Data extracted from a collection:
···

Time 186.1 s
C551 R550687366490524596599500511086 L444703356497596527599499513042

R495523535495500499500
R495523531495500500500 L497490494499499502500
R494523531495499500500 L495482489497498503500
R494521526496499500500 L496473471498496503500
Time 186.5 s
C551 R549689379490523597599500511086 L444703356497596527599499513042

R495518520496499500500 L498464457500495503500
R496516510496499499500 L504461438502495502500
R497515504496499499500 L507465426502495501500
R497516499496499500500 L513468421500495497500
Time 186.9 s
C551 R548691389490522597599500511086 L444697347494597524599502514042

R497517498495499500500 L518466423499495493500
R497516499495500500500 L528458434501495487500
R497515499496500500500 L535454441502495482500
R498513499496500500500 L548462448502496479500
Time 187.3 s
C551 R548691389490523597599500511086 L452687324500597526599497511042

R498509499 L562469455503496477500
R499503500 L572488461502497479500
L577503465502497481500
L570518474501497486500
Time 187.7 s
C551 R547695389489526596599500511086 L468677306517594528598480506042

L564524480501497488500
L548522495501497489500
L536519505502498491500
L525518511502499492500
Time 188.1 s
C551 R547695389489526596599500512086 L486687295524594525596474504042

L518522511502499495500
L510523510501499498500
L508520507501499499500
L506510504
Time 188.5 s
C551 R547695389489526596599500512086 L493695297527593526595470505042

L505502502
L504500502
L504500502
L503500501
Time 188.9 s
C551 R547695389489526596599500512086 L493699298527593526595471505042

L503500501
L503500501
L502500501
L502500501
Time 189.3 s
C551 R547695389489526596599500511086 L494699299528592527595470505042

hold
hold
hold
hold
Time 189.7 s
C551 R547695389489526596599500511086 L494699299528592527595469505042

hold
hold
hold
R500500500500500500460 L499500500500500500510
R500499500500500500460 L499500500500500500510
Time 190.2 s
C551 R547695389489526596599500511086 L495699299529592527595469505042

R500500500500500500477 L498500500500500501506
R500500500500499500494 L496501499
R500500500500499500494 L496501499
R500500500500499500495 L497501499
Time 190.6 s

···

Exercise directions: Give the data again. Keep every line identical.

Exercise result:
Time 186.1 s
C551 R550687366490524596599500511086 L444703356497596527599499513042

R495523535495500499500
R495523531495500500500 L497490494499499502500
R494523531495499500500 L495482489497498503500
R494521526496499500500 L496473471498496503500
Time 186.5 s
C551 R549689379490523597599500511086 L444703356497596527599499513042

R495518520496499500500 L498464457500495503500
R496516510496499499500 L504461438502495502500
R497515504496499499500 L507465426502495501500
R497516499496499500500 L513468421500495497500
Time 186.9 s
C551 R548691389490522597599500511086 L444697347494597524599502514042

R497517498495499500500 L518466423499495493500
R497516499495500500500 L528458434501495487500
R497515499496500500500 L535454441502495482500
R498513499496500500500 L548462448502496479500
Time 187.3 s
C551 R548691389490523597599500511086 L452687324500597526599497511042

R498509499 L562469455503496477500
R499503500 L572488461502497479500
L577503465502497481500
L570518474501497486500
Time 187.7 s
C551 R547695389489526596599500511086 L468677306517594528598480506042

L564524480501497488500
L548522495501497489500
L536519505502498491500
L525518511502499492500
Time 188.1 s
C551 R547695389489526596599500512086 L486687295524594525596474504042

L518522511502499495500
L510523510501499498500
L508520507501499499500
L506510504
Time 188.5 s
C551 R547695389489526596599500512086 L493695297527593526595470505042

L505502502
L504500502
L504500502
L503500501
Time 188.9 s
C551 R547695389489526596599500512086 L493699298527593526595471505042

L503500501
L503500501
L502500501
L502500501
Time 189.3 s
C551 R547695389489526596599500511086 L494699299528592527595470505042

hold
hold
hold
hold
Time 189.7 s
C551 R547695389489526596599500511086 L494699299528592527595469505042

hold
hold
hold
R500500500500500500460 L499500500500500500510
R500499500500500500460 L499500500500500500510
Time 190.2 s
C551 R547695389489526596599500511086 L495699299529592527595469505042

R500500500500500500477 L498500500500500501506
R500500500500499500494 L496501499
R500500500500499500494 L496501499
R500500500500499500495 L497501499
Time 190.6 s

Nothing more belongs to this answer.